Chapter 37

Chapter Thirty-Seven

AUDRA

The knock comes just after eight.

I wasn’t expecting anyone.

I pause with my glass halfway to the counter, irritation flickering before curiosity catches up. I set it down and cross the apartment.

I look through the peephole.

Alex.

Mark.

My stomach tightens before I let myself think about why.

I open the door.

“Why are you here,” I ask.A sliver of fear enters my chest.

Alex lifts a hand. “Before you assume the worst—”
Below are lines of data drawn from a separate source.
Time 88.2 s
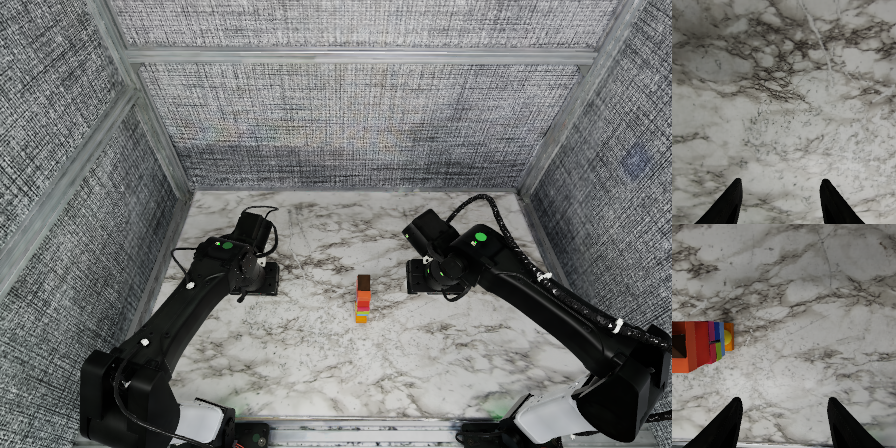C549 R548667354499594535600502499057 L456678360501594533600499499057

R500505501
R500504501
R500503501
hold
“Is Derek okay,” I interrupt.

Mark nods once. “He’s okay. Alive.”

“Define okay,” I say, stepping aside anyway. Okay doesn't sound good with "alive" attached to it.
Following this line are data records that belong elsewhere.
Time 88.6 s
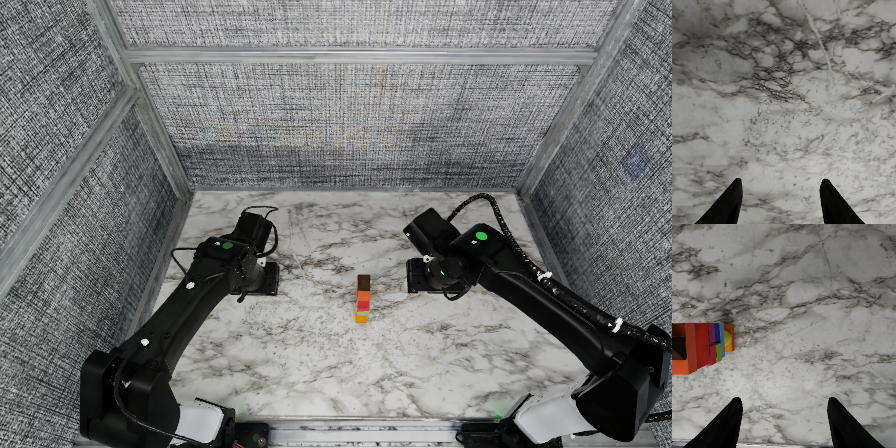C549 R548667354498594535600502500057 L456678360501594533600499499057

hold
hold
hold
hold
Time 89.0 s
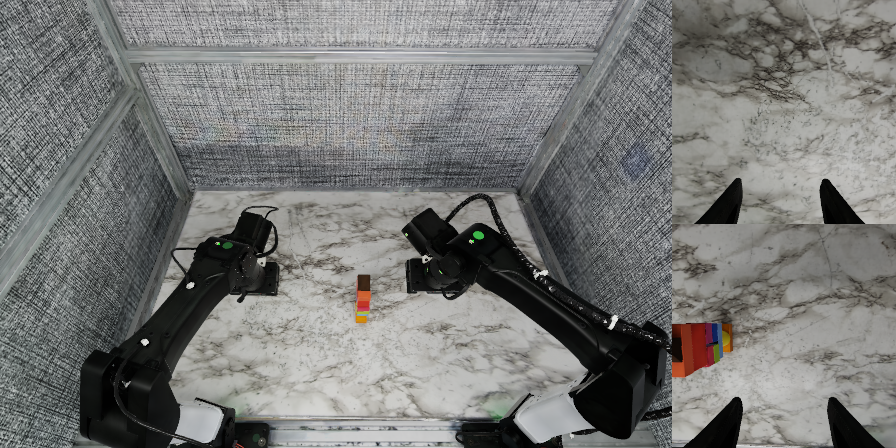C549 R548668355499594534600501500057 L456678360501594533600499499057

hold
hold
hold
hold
They come in. Not awkward. Not comfortable. Purposeful.

Something’s off.

I shut the door. “Talk.”

They exchange a look. Not a debate. Agreement.

Mark starts.

“He was in a dark place,” he says. “Before anything happened.”

I stiffen. “Define dark.”

Alex exhales. “Quiet. Broody. Shut down. The kind that makes the room feel colder.”
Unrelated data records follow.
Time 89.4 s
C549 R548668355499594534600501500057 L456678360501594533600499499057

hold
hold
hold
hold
“That’s not unusual for him,” I say.

“No,” Mark agrees. “But this was different. He wasn’t chasing anything. He wasn’t looking for distraction.”

Alex picks it up. “He kept saying he didn’t want… this.”

“This,” I repeat.

“Feelings,” Alex says. “The real kind. The kind that come with expectations.”

I don’t respond.

Mark continues. “He said he’d spent his whole life avoiding exactly that. And then suddenly—there you were.”

My chest tightens. I hate that it does.

“He wasn’t looking for it,” Alex says. “And that’s what scared him.”

“So you took him clubbing to get him out of the house,” I say flatly.

“Yes,” Mark admits. “Because we’re idiots.”

Alex snorts. “Because we thought he needed noise. Something familiar.”

“And instead,” Mark says, “he drank.”

“How much,” I ask.

Alex grimaces. “More than I’ve ever seen. He doesn’t do that.”

I shake my head. “No. I can't imagine he does." Not a man who thrives on control.

“He left,” Mark says. “Drove.”

That snaps my attention back hard. “After drinking like that?”

“Yes,” Alex says. “Reckless. Out of character. Stupid.”

My jaw tightens. “Go on.”

“He went home with someone,” Mark says. “Did what he did.”

There it is. Why couldn't he just tell me that?

“And hated himself for it,” Alex adds immediately. “Not in a performative way. In a real one.”

I scoff. “That’s convenient.”

“I know how that sounds,” Alex says. “But he wasn’t proud. He wasn’t detached. He wasn’t even really present.”

“Then why do it,” I ask.

Mark meets my eyes. “Because it was the fastest way he knew to shut everything down, to act like himself again.”

I look away. “That’s pathetic.”

“Yes,” Alex agrees. “And a little disgusting.”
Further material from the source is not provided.